Of course you can write a different map function also. But the structure of the documents (one definig element document and an entry document for each entry) cannot be changed.
EDIT: Do not miss JasonSmith's comment to his answer, where he describes how to do this shorter.
Thank you! This is a great example to show off CouchDB 0.11's new
features!
You must use the fetch-related-data feature to reference documents
in the view. Optionally, for more convenient JSON, use a _list function to
clean up the results. See Couchio's writeup on "JOIN"s for details.
Here is the plan:
Firstly, you have a uniqueness contstraint on your el documents. If two of
them have id=2, that's a problem. It is necessary to use
the _id field instead if id. CouchDB will guarantee uniqueness, but also,
the rest of this plan requires _id in order to fetch documents by ID.
{ "type" : "el", "_id" : "1", "content" : "first" }
{ "type" : "el", "_id" : "2", "content" : "second" }
{ "type" : "el", "_id" : "3", "content" : "third" }
If changing the documents to use _id is absolutely impossible, you can
create a simple view to emit(doc.id, doc) and then re-insert that into a
temporary database. This converts id to _id but adds some complexity.

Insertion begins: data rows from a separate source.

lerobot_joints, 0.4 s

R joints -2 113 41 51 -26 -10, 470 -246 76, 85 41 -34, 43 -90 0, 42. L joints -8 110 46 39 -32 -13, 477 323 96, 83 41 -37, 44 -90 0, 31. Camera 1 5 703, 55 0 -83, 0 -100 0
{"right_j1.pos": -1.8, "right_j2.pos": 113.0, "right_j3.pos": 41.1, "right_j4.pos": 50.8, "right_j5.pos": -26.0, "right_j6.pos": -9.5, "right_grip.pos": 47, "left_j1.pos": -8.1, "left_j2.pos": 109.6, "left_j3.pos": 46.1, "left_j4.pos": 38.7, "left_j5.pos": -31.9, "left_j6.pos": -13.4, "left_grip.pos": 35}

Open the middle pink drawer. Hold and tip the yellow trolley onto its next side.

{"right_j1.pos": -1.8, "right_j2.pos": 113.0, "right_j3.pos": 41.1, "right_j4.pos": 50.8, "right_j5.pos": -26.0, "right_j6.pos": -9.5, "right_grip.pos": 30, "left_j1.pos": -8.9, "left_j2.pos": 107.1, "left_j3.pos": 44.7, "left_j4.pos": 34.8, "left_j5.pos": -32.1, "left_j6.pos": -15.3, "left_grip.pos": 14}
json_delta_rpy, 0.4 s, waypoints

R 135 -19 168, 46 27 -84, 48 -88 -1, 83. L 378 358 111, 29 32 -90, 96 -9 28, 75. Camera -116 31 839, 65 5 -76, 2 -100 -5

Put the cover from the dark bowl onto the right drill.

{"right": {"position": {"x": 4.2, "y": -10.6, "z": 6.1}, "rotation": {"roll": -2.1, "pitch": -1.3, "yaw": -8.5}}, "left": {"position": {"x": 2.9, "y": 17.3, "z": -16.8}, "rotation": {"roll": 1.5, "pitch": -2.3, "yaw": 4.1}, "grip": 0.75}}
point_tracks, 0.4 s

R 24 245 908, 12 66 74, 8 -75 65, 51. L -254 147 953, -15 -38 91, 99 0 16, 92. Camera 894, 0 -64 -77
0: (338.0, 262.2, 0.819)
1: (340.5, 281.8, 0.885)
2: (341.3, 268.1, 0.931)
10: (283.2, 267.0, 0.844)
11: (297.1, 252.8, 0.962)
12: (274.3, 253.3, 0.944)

The view emits {"_id": content_id} data keyed on
[list_id, sort_number], to "clump" the lists with their content.
function(doc) {
if(doc.type == 'list') {
for (var i in doc.elements) {
// Link to the el document's id.
var id = doc.elements[i];
emit([doc.id, i], {'_id': id});
}
}
}
Now there is a simple list of el documents, in the correct order. You can
use startkey and endkey if you want to see only a particular list.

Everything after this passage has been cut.